You make a lot of sense. This anti-InBloom movement of misinformation by a disingenuous woman is frightening to watch. The followers of this ‘heroine” should do more homework.
So much FUD is spread by those who ulterior motives. The docs are fully available and show that the data is encrypted. The Districts control to what extent teachers,parents,students can see and do within various applications. The entire source code for the project is public and anyone can take a look and see that nothing malicious is going on.
” We were the first advocacy group in the nation to sound the alarm about inBloom’s plan to create a multi-state database to be stored on a vulnerable data cloud run by Amazon.com with an operating system built by Rupert Murdoch’s Amplify. The explicit goal of inBloom was to package this information in an easily digestible form and offer it up to data-mining vendors without parental consent.”
AWS provides far better security than your average state or district can provide. Part of this is because AWS has such a large customer base that they have the resources to implement technologies that are far out of reach for the average district.
AWS is pretty transparent about this as well. Take a look at http://awsmedia.s3.amazonaws.com/pdf/AWS_Security_Whitepaper.pdf
Amplify did not build an “Operating System” they developed the code which runs on top of an operating system. This code is completely public. https://github.com/inbloom/secure-data-service
The design of the system does not allow data mining to occur and this is clearly not the stated goal of inBloom.
I don’t think anyone would argue that class size is important. In fact, I suspect that I was in high school far more recently than anyone else reading this. I can say with certainty that the inBloom platform could have made a huge impact in our classrooms.
I think that some of the people who are so quick to jump the gun and assume inBloom and similar companies are out to get them, and sell their student data should take the time to actually reach out to inBloom. I imagine they would have no problems having an honest discussion with those that have concerns.

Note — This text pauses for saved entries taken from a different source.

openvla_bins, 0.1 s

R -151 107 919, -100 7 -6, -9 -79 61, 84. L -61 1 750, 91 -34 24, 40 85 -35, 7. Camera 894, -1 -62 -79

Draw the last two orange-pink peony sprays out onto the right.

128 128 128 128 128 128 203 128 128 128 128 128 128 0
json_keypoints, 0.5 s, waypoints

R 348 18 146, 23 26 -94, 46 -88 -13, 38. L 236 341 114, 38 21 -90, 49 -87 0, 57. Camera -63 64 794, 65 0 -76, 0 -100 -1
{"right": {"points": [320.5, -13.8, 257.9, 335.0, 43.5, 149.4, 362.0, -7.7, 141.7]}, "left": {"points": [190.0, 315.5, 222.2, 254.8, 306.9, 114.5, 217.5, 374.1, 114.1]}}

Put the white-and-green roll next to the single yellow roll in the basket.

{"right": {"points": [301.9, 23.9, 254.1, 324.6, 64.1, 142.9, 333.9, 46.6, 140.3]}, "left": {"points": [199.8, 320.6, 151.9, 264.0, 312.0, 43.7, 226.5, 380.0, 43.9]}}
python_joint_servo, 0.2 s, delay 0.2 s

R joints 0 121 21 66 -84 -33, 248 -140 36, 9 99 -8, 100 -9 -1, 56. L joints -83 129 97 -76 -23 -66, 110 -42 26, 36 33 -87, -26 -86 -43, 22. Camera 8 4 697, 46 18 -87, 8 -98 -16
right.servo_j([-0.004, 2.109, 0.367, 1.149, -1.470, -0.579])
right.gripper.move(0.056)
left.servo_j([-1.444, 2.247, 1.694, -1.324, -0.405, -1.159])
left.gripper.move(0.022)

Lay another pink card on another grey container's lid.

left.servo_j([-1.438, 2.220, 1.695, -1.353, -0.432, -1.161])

Thanks for sharing this information.
inBloom’s CTO Garrett Suhm @gsuhm tweets & has said he is available to answer questions. I’ve been RTing his answers.
Other tech people have joined the conversation. I’m loving it because it’s new to me & not even close to what I’ve been reading and hearing. I always like learning more about data security. @funnymonkey has also been amazingly generous w his time & patient.
IMO? Good stuff. yay.
Another aspect of this Federal takeover of a what should be a state and local issue is the message these lessons plans carry.
In NY state I am looking over a reading assignment that is as ridiculous as it is boring : an in-depth reading of the UN’s Universal Declaration of Human Rights….this assignment is for 5th graders.
1. Shouldn’t a lesson be both challenging AND engaging?!
2. I personally do not want my child reading one thing from the only organization more dysfunctional than our own current government – the United Nations.
By the way, NY State’s ELA suggested reading list includes The Autobiography of Malcolm X and Communist Manifesto by Karl Marx. My point of mentioning these three things is that this Federal takeover has a very Socialistic message and education should not be politically motivated. I’m all for my children learning about Dr. King and his message of change through peaceful protest. Learning about two men whose more famous quotes are, “By any means necessary” and “The last Capitalist we hang will be the one that sells us the rope” is not my idea of a quality education.
Sam…. As I continue to say, the recommended reading list is one example of how the Common Core was not properly vetted. This list obviously did not have input from librarians or teachers who were familiar with the reading levels and interests of their students. None of those titles you mentioned is appropriate for 5th graders and would be better served as a part of a US history class taught to high school juniors (and not necessarily as required reading). The entire list needs to be chucked and rewritten. Even if it were a good list, it should be revised every few years to include some of the newer literature/nonfiction reading available.